第四十八話 正式な通達
俺—出雲かなたが鬼人と戦ってから、もう3日が経った。
3日前までまともに歩けなかったのに、2日でほぼ完治。1日様子見でいたけど、その時には十分動くことができた。
昨日には親父にも連絡したけど、学校の行事の準備で3日間泊まることになっていた。
学校側が隠してくれたんだろうな。
鬼人に襲われて治療中だなんて言えないし、本当に助かった。
そして今日、正式に通達がきた。
2日後に開かれる『
二条さんが言っていた通り、開かれるんだ。
確か陰陽連最重要機構だったかな?
そんな重要なものに呼ばれるなんて…。どのように撃退したのか、なんて聞かれたらどうしよう…。
それらしいことをいって捏造する?絶対バレるよなぁ…。
うーん、どうしよう。
「そんなに悩んでどうしたんだい?」
そこには俺の様子を見にきた彗嗎さんがいた。
「彗嗎さん。いや、二条さんが言っていた『十二輝』の強制参加の通達がきて…。」
「君は『十二輝』の内容になることをやったってことだよ。でも、下手をすれば死刑にもなりうる。そんなことは滅多にないけどね。」
「始まる前から脅さないでくださいよ…。」
「ごめんごめん。でも、しっかりと心の準備はしときなよ。君の言葉一つ一つに命がかかっていると言ってもいいぐらいだからね。」
「それって前例があるんですか?その…し、死刑の。」
「判決はされたけど、執行はされなかった人は一人だけいるよ。だいぶ昔の人だけど。だから、そう簡単には死刑にはならないから大丈夫だよ。」
それならよかった。でも、一人はいたんだ。でも、何をしたら死刑が決定されるんだろう?
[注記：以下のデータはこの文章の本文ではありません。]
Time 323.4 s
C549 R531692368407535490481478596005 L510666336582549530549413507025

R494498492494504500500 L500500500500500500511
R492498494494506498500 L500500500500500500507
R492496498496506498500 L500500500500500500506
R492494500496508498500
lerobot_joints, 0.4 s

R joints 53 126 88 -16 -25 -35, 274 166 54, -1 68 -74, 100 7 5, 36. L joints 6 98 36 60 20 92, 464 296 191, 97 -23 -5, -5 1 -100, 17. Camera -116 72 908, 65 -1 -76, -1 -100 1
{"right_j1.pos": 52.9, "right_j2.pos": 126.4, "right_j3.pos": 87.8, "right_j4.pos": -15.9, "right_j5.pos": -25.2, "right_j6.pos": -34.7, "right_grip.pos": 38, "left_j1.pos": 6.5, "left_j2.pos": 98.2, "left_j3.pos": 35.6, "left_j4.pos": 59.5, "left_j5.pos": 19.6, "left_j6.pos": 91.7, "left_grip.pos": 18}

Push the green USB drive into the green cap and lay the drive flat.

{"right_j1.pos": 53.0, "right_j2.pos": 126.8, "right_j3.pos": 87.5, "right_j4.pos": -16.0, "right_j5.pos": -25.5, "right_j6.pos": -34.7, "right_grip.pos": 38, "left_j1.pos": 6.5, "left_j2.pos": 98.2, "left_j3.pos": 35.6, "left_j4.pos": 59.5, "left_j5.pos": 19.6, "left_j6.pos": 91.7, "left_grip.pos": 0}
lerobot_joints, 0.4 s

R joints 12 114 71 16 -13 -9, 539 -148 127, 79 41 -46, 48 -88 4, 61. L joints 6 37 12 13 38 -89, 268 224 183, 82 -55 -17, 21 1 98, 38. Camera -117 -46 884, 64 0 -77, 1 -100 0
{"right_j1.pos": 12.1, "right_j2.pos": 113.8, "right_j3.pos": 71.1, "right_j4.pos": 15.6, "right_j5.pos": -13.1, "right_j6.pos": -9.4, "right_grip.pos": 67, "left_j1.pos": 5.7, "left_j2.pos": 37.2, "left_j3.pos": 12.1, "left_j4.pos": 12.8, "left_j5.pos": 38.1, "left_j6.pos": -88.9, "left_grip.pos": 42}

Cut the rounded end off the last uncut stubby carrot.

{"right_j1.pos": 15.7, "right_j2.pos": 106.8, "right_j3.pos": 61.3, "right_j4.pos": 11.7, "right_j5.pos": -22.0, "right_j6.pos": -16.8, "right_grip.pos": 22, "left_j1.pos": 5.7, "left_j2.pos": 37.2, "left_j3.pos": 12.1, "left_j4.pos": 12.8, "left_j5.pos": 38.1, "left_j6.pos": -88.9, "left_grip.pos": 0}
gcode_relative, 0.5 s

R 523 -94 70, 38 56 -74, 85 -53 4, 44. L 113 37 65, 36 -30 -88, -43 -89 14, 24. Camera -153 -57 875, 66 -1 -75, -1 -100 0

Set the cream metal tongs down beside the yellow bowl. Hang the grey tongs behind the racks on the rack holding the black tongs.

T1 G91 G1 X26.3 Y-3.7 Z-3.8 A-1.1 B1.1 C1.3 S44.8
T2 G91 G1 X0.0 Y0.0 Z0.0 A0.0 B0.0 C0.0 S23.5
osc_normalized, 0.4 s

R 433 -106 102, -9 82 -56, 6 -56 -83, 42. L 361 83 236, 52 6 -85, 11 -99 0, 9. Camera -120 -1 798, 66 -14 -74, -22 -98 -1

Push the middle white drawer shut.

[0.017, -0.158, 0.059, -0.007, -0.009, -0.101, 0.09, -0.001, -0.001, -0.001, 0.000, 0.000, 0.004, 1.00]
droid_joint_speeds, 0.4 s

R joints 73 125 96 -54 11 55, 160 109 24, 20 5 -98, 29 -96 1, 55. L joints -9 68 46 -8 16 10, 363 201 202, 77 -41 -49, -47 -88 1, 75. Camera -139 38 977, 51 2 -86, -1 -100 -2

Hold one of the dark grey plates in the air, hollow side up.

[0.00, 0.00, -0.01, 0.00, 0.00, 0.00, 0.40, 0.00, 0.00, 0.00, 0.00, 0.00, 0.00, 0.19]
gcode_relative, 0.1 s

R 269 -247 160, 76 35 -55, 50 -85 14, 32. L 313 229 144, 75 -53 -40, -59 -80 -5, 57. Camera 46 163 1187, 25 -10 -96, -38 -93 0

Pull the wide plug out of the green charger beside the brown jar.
「そういや、かなたくん。今日で普段通りの生活に戻れるね。桜さんも君と一緒で大事をとってこの3日間、学校で休んでもらっていたから君より先に家に帰ってもらったよ。」
だから毎日、お見舞いに来てくれてたんだ。
桜の方も頭蓋骨にヒビが入っていたみたいだけど、3時間で治ったって驚いてた。
普通なら絶対に不可能なことだ。桜も見舞いに来てくれた時に驚いたって話してた。
紅蓮先生は全身の骨にヒビが入っていたにも関わらず、1時間で完治させたって彗嗎さんは言ってたけど…。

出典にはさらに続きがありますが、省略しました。